HPE_IPL

This is an implementation of 3D human pose estimation and action recognition through iterative evolutionary optimization of 3D joint points and camera parameters. It assumes there is a dominant human object in the scene, who is always facing towards the camera. 2D human pose estimation and tracking are included as well. Visual odometry is also included as an optional component.

HPE_IPL is joint work with Zheng (Thomas) Tang and Prof. Jenq-Neng Hwang from the Information Processing Lab at the Department of Electrical Engineering, University of Washington.

How It Works

At every frame, the 2D skeleton of a human object is first derived through a deep convolutional neural network. We can support both 18-point COCO standard and 15-point MPI standard. The 2D poses are stored as JSON files and read from an input folder. There can be more than one human object detected at each frame, in which the object with the largest area is chosen as the dominant object of interest. Then the user can choose to apply optical-flow-based tracking to the recovery missing joint points. A tracked joint point is accepted when the detected joint point has a low estimation score or it is considered far away from the previous location. For a missing joint point to be recovered, it has to be detected in a number of consecutive frames. The user can optionally choose to output a mask of the 2D skeleton, which is input into visual odometry to help remove feature points on the body of the object.

Then, the user can choose to perform visual odometry to determine the movement (both rotation and translation) of the camera. The scaling factor and the camera intrinsic parameters need to be pre-defined in the configuration. The feature points in the previous frame are tracked by optical flow, from which we can derive the essential matrix and get the camera extrinsic matrix. If the user choose to apply RANSAC in visual odometry, the camera pose is estimated based on a 5-point RANSAC algorithm to minimize reprojection error. If too few feature points are tracked in the current frame, extra feature points will be detected and added into the list. Currently we only support FAST feature detection.

Then, 3D pose estimation is executed with both the 2D joint points and camera pose from visual odometry as input. A two-stage iterative EDA (Estimation of Distribution Algorithm) optimization scheme is proposed for both 3D pose estimation and camera pose refinement. An introduction of EDA is given here. At the initial frame, since the camera parameters are set, we only optimize the 3D human pose. In other frames, we iteratively optimize the camera pose and the 3D human pose until the changing rate of the cost of human pose estimation is under a threshold or the number of iterations is too large. At the stage of optimization of camera parameters, the objective function is minimization of reprojection error based on a set of given 3D joint points. At the stage of optimization of 3D joint points, each 2D joint point is back projected to 3D at a certain depth based on a given camera extrinsic matrix.

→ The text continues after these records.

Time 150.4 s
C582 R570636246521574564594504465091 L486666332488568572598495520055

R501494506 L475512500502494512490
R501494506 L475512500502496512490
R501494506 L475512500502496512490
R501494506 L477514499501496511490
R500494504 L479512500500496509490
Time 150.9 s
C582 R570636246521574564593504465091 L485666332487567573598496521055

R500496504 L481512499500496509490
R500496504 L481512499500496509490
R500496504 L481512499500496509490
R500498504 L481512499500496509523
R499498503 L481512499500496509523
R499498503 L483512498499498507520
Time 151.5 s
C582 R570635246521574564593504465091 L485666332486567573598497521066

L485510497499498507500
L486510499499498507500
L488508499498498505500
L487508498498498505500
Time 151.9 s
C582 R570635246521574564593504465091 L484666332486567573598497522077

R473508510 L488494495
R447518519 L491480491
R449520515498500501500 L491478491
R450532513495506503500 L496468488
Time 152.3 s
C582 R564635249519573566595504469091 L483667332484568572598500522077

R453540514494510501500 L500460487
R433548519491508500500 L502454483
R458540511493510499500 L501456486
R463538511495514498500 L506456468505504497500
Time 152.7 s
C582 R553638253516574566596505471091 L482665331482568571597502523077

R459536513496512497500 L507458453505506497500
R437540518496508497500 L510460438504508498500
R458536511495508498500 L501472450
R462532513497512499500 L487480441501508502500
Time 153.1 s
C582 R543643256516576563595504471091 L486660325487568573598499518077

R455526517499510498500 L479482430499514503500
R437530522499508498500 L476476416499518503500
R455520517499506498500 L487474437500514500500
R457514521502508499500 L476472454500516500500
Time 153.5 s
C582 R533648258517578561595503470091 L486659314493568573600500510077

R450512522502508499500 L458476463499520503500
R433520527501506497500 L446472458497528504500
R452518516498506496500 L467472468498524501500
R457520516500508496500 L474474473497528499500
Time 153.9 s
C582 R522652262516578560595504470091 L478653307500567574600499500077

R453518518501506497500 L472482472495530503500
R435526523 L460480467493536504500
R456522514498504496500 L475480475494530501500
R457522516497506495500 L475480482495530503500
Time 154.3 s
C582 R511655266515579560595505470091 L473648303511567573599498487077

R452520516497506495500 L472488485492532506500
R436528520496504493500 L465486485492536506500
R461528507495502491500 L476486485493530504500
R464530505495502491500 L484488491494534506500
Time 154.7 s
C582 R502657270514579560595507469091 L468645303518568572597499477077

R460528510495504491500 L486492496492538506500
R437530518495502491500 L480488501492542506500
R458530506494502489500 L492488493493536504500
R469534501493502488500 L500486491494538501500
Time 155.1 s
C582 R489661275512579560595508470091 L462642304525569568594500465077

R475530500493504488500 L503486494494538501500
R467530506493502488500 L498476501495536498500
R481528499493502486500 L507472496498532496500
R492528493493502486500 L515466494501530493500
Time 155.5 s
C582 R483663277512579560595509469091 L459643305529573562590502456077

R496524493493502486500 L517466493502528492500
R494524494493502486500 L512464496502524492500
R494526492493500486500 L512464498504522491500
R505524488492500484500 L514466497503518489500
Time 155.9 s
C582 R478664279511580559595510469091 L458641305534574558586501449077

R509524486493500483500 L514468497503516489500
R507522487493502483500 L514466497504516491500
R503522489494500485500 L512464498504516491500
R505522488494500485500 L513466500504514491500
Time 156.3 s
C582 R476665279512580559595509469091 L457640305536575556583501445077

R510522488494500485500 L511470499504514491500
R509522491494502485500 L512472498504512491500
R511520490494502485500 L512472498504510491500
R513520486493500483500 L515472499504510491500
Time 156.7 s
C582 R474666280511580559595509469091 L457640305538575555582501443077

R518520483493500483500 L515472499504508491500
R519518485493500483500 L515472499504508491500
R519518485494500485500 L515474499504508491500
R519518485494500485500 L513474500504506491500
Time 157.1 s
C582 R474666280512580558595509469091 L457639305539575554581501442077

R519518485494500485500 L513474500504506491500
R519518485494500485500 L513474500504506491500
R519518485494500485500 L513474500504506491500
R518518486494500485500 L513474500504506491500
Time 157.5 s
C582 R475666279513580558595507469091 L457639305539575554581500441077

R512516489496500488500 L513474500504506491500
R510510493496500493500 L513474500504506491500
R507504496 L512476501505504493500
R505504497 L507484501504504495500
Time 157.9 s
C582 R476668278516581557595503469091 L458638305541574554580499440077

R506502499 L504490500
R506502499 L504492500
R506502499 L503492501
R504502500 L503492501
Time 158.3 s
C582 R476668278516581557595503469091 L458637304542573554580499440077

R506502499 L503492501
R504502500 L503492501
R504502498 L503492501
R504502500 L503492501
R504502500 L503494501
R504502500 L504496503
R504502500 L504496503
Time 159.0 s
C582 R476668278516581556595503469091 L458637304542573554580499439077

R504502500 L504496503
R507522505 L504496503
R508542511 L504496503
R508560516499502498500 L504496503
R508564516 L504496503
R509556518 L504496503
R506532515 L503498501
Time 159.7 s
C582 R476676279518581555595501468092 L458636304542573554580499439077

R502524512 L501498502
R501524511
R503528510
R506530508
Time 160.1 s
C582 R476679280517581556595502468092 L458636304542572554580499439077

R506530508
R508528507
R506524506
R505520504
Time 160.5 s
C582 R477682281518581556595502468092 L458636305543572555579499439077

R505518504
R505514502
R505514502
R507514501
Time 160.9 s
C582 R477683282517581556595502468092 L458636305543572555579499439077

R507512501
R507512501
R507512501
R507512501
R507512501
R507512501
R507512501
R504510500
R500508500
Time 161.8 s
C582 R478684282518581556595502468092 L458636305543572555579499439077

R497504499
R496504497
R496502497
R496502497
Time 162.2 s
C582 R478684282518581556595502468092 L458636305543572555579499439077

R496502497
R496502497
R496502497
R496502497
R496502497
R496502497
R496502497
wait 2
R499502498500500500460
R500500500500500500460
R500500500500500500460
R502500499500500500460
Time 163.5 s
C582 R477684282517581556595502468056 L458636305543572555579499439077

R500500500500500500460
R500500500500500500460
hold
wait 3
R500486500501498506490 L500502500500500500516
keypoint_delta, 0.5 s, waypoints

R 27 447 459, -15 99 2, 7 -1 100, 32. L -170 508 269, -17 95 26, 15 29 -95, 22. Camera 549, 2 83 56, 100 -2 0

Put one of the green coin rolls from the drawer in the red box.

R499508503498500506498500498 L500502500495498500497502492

The objective function here is minimization of a combination of spatial error (bone length variance compared to a given 3D body prior), temporal error (misalignment of joint points compared to the running average, initial frame or the previous frame), standard deviation of joint points to a 3D body plane fitted by all the joint points, and the angular error of joint pairs. Their contribution to the cost function can be tuned by corresponding regularization parameters. The EMNA_global method in EDA is adopted, in which a multivariate normal distribution is used as the probability density function. The stopping criterion of EDA generation is that the cost value is smaller than a certain threshold, the changing rate of cost value is smaller than another threshold or the number of generations is too large. The range of each parameter for optimization should be pre-defined. Without visual odometry, the camera pose to be optimized is the previous estimated camera extrinsic matrix.

**Finally, used the pre-trained neural network classifier to predict action in every frame (13 actions included).

Getting Started

These instructions will get the user a copy of the project up and running on a local machine for development and testing purposes.

Prerequisites

Windows 8 and 10
Visual Studio
NVIDIA graphics card with at least 1.6 GB available
At least 2 GB of free RAM memory
CPU with at least 8 cores
CUDA and cuDNN
Pytorch
Caffe, OpenCV, and Caffe prerequisites (included as 3rd-party software components in the package)
MATLAB (for 3D visualization only)

The code has been tested on Windows 10 64 bit with Visual Studio 2017 (v141), CUDA 9.1, ,cuDNN 7.1, Pytorch 1.0.1 and MATLAB R2017b.

Installing

Build the VC++ solution in Release mode in Visual Studio. All the source code is under .\src. The 3rd-party software components (headers, libraries and DLLs) are included in .\3rdparty.

When running the 2D/3D joints solution, make sure that you have the configuration file cfg.json set properly under the .\data folder. All the required input files and folders should be at their corresponding locations set in the configuration file. In the .\data folder, an example of input and output is given.

When retrain the classifier, please follow the desciption of training data format and use .\src\classifier\main\train.py, trainig weights will be stored in .\src\classifier\weights\.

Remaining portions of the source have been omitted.